Type 1 diabetes (or majority of diseases) doesn't involve addiction.

> they are ineffective outside clinical trial setting for treating obesity

This is totally false. I know a number of people who took GLP-1 to treat their obesity and then stopped and have stayed not obese.

I can't reply elsewhere so I will reply to this again.

> In my friends, all of them stopped taking GLP-1 drugs within 2 years because all of them lost the weight they wanted to. Out of curiosity, what sources lead you to believe this?

Anecdotes like this are interesting but in medicine they are not sufficient to make factual statements about drugs. In meta-analyses there is weight regain which is steeper as more weight is lost during treatment [1].

The weight regain seems to be rather slow, it can take years until the baseline weight is reached.

[1] https://www.bmj.com/content/392/bmj-2025-085304

> In meta-analyses there is weight regain which is steeper as more weight is lost during treatment

What does "steeper" mean? The studies I've seen show a net weight loss, even after regain, for the median patient.

> The weight regain seems to be rather slow, it can take years until the baseline weight is reached

Maybe. Right now, however, the evidence shows solid effects outside clinical settings. Your original statement was wrong–your sources own refute the claim.

If you're arguing the effects in the real world haven't consistently been as ridiculous as they were in clinical trials, sure, you get a brownie point. But broadly speaking, these drugs are terrifically effective, both when taken for life and when taken intermittently.

If only there were a federal administration whose responsibility it was to collect data about food and drugs so we could rely on something more than anecdotes from random strangers on the Internet.

Do you have a link to those data showing GLP-1 agonists are ineffective?

I emphasize it's like the drug disulfiram: Very effective as long as patients take the full dose, but the lack of real-world efficacy stems from the difficulty in adhering to the treatment.

This study found that 84.4% non-diabetic patients stop taking GLP-1 drugs within two years. https://jamanetwork.com/journals/jamanetworkopen/fullarticle...

> the lack of real-world efficacy stems from the difficulty in adhering to the treatment

Do you have a source for this "lack of real-world efficacy"?

> This study found that 84.4% non-diabetic patients stop taking GLP-1 drugs within two years

"With a with a median on-treatment weight change of −2.9%" [1]. Of those who discontinued and experienced "weight gain since discontinuation," they were "associated with an increased likelihood of GLP-1 RA reinitiation."

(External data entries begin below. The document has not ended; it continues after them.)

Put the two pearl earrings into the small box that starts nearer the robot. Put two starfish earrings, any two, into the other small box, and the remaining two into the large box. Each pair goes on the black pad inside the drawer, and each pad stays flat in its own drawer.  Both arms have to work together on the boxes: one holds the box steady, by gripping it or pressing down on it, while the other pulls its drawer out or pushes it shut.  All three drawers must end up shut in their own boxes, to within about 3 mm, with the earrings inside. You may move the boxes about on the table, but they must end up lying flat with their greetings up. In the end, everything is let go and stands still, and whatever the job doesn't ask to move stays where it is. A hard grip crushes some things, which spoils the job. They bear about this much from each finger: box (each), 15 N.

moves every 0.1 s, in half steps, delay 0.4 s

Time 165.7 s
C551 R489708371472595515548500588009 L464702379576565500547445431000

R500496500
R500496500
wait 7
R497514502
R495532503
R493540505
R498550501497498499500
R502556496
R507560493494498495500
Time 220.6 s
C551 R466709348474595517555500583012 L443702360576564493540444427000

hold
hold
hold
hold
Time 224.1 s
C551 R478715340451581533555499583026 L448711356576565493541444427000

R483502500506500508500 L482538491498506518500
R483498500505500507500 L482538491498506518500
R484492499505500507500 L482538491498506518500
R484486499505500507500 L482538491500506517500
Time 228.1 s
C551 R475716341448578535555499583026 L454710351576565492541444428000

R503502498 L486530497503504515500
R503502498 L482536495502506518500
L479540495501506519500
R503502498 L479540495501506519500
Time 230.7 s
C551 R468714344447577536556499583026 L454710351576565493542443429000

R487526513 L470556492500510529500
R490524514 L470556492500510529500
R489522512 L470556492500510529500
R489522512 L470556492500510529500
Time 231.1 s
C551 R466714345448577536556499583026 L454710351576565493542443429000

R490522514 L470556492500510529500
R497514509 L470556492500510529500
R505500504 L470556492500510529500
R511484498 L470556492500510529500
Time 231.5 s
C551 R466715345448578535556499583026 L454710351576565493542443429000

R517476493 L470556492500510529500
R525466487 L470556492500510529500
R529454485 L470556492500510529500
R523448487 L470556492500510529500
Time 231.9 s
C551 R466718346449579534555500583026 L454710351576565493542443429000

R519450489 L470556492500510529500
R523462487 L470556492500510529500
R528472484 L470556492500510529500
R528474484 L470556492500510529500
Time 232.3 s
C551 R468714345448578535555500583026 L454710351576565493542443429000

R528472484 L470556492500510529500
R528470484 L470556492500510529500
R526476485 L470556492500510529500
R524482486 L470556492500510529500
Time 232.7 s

I'm genuinely struggling to see how this source shows real world inefficacy. In my friends, all of them stopped taking GLP-1 drugs within 2 years because all of them lost the weight they wanted to.

Out of curiosity, what sources lead you to believe this?

> it's like the drug disulfiram

Have clinicians made this connection?

[1] https://jamanetwork.com/journals/jamanetworkopen/fullarticle...

It is not ineffective outside of clinical trials. All the evidence says that people gain some weight back after they discontinue treatment - which is not a lack of efficacy. But they also usually gain back less then they lost.

https://pmc.ncbi.nlm.nih.gov/articles/PMC12361690/

It's kind of two separate topics: 1. Whether patients can adhere to GLP1. 2. Whether discontinuation leads to weight regain.

Have you ever looked at leaflets attached to any medicine prescribed by doctors?

You mean the ones that are the result of experience through controlled clinical trials with statistical analyses and error bars, yep, sure. I guess I have a bit more faith in those leaflets and the testing regimes that generates them than the word of some gymbro or influencer who injected themselves and didn't immediately fall over dead.